RE: [Yaml-core] Plan of battle

SourceForge Headquarters 225 Broadway Suite 1600 San Diego, CA 92101 +1 (858) 454-5900

Yet another long post... But I think we are getting somewhere, so it may be
worth reading anyway :-)

Clark C . Evans [mailto:cc...@cl...] wrote:
> I look at it this way:
> 
>   a) We eliminate the short-hand notation so that it is
>      not confusing what is a map and what is a scalar.

After much agonizing, I independently came to this conclusion. In fact, I'd
like to take it a bit further.

Let's finalize the YAML 1.0 spec purely as a file format (plus requirements
from the data model, of course). Drop all the API stuff, the discussions of
color, etc. Give up on the !class shorthand, but we'll reserve all
single-indicator-character keys for "special semantics" to be defined in
separate API specs. Call this spec YAML-CORE. I could probably finalize it
in a weekend (given we settle the binary/Unicode issue).

There are going to be two types of APIs. Let's call them "Native" and
"Incremental" APIs. I suggest we spec them in a separate document from the
core YAML spec. First, we'll close specs faster. Second, including just one
API in the core spec would give it more importance then the other, which
would be wrong. Each of them has its place.

The "Native" API is a simple load/save API using the language native data
structures. We'll spec this quickly (once per language?), and probably
implement it as quickly. We'll end up with a working, very useful, YAML
support for Perl (Data::Denter), Python, C#, Java, JavaScript, and possibly
C++ (based on stl; a bit of a challenge, unless we use RTTI). I suggest that
to make quick progress, we just include a simple definition of v/w in such
specs (as a library function), but not waste too much time hammering out the
details of color behavior. Call this the YAML-NATIVE-API spec.

We then move our focus on defining the "Incremental" API, which is a
(mostly) language-independent push/pull API spec which fully supports color
etc. This would be the YAML-INCREMENTAL-API spec. Much fun here... (I admit
to not catching up on the work you've done there yet).

In a fourth spec we'll go through the color idiom, what the standard colors
are, what standard filters an implementation should/could provide, etc. Call
this YAML-COLOR.

Quite a job, right? But it drives home the point we simply can't try to do
it all in one spec. We'll never finalize it; we'll be debating an
YAML-INCREMENTAL-API issue, say, and in the meanwhile we are not releasing a
YAML-CORE spec - because both are included in the same document.

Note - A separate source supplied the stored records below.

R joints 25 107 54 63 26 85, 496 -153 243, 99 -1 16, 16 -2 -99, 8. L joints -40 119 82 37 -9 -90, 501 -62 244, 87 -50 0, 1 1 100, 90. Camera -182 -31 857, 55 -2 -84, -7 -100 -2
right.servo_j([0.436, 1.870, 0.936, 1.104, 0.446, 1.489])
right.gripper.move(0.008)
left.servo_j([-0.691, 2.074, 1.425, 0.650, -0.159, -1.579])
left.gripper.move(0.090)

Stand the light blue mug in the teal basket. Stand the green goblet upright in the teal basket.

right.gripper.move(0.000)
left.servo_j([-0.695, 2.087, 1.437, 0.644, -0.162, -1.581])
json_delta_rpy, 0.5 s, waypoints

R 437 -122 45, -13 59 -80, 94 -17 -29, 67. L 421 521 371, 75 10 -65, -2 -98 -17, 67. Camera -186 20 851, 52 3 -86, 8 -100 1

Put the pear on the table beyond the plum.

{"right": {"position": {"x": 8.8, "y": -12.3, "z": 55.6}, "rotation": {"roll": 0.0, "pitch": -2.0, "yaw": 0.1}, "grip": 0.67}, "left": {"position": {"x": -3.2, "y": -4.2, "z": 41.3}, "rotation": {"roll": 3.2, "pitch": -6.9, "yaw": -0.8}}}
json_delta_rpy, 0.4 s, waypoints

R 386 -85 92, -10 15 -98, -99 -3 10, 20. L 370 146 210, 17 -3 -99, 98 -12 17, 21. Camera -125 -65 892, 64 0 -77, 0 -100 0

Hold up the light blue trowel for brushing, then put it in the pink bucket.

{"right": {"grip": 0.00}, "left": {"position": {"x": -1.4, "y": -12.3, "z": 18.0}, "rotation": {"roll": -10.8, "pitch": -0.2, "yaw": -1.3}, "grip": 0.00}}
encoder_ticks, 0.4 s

>   b) We state the obvious in the spec -- adding items
>      to a map will, in almost every case, be a safe
>      addition and unlikely to break programs depending
>      upon its structure.

Agreed. This is a YAML-COLOR issue. Keep it out of YAML-CORE, except maybe a
passing statement.

>   c) We state that promoting a scalar to a map or list 
>      may only be supported by particular programs and that
>      this technique must be used with caution.  We can 
>      underscore those cases where a structual upgrade 
>      will work, when the applications accessing the
>      information:

Agreed. Again, a YAML-COLOR spec issue.

>     1) are written to use the visitor/iterator 
>        interface and not dependent on a particular
>        in-memory representation; or

That is, are written using the Incremental API.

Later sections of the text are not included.